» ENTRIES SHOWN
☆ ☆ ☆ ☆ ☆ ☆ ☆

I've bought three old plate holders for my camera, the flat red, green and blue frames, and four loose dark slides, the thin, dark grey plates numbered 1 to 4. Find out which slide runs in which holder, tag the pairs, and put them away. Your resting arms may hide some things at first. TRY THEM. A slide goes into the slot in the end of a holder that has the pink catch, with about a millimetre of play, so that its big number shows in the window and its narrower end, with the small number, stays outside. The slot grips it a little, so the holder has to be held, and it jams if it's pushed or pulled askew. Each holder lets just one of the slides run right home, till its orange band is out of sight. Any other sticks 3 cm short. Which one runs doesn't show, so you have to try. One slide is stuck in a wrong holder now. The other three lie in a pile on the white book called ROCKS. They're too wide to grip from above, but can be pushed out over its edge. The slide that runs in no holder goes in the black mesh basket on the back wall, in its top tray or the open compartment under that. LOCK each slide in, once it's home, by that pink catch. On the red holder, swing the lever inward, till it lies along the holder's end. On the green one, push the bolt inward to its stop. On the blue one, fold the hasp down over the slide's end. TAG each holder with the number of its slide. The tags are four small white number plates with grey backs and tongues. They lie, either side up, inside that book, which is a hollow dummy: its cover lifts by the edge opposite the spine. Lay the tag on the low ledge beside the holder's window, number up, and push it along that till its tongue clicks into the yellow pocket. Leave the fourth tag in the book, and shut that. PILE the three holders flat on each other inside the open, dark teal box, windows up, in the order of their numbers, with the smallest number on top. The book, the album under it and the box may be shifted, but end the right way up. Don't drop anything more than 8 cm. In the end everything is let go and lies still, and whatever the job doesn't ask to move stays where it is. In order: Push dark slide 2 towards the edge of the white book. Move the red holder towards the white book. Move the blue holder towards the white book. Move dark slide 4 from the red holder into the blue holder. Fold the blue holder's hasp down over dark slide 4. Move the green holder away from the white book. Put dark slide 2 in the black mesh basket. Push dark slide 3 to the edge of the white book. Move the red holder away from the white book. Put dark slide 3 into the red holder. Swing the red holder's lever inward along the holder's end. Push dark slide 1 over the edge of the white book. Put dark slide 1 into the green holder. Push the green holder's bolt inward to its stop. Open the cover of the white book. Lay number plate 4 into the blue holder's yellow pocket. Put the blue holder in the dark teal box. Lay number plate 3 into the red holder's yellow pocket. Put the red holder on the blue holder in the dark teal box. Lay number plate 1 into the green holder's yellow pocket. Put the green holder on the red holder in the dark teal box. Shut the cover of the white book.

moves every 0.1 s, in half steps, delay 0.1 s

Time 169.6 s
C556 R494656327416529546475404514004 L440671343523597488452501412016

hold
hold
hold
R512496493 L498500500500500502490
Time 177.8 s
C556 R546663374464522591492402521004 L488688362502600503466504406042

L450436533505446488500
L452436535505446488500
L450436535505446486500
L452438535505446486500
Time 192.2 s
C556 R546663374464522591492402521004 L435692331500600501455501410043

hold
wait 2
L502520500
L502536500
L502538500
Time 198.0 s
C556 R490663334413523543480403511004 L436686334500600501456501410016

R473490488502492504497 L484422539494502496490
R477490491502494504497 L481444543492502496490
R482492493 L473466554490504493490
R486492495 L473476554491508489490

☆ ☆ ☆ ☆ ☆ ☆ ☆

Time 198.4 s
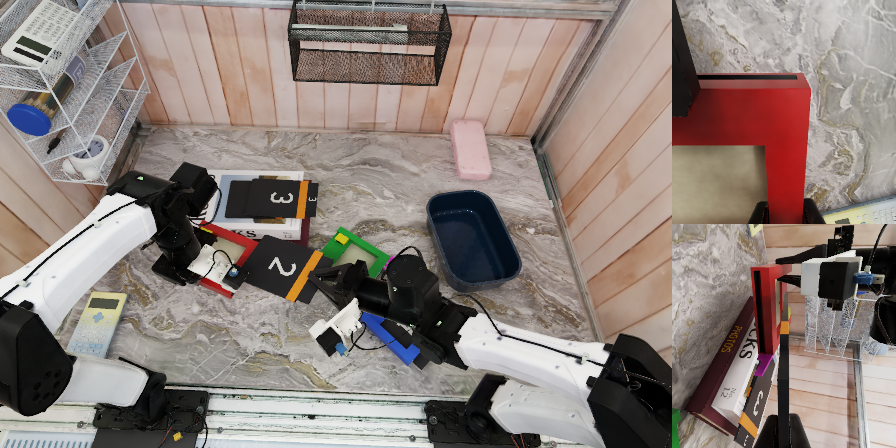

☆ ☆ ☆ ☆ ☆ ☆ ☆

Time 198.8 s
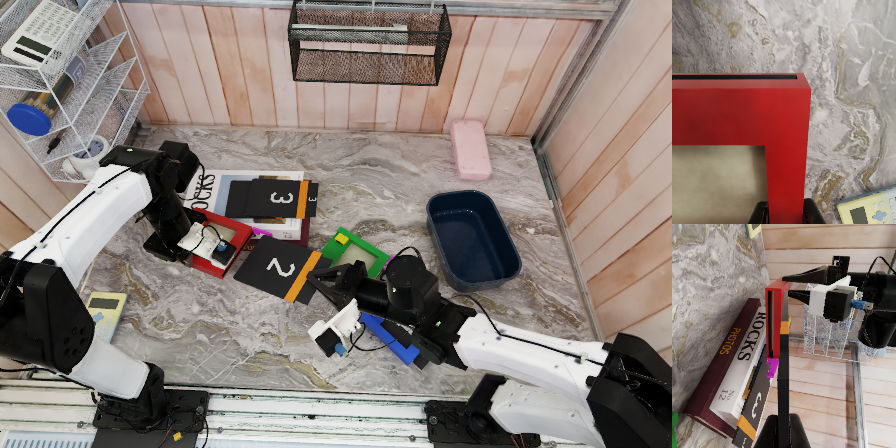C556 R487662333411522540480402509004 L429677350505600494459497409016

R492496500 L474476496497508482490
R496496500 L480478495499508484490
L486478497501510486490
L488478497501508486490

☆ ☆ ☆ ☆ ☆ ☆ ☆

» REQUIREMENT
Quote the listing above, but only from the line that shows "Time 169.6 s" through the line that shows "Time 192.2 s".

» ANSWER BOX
Time 169.6 s
C556 R494656327416529546475404514004 L440671343523597488452501412016

hold
hold
hold
R512496493 L498500500500500502490
Time 177.8 s
C556 R546663374464522591492402521004 L488688362502600503466504406042

L450436533505446488500
L452436535505446488500
L450436535505446486500
L452438535505446486500
Time 192.2 s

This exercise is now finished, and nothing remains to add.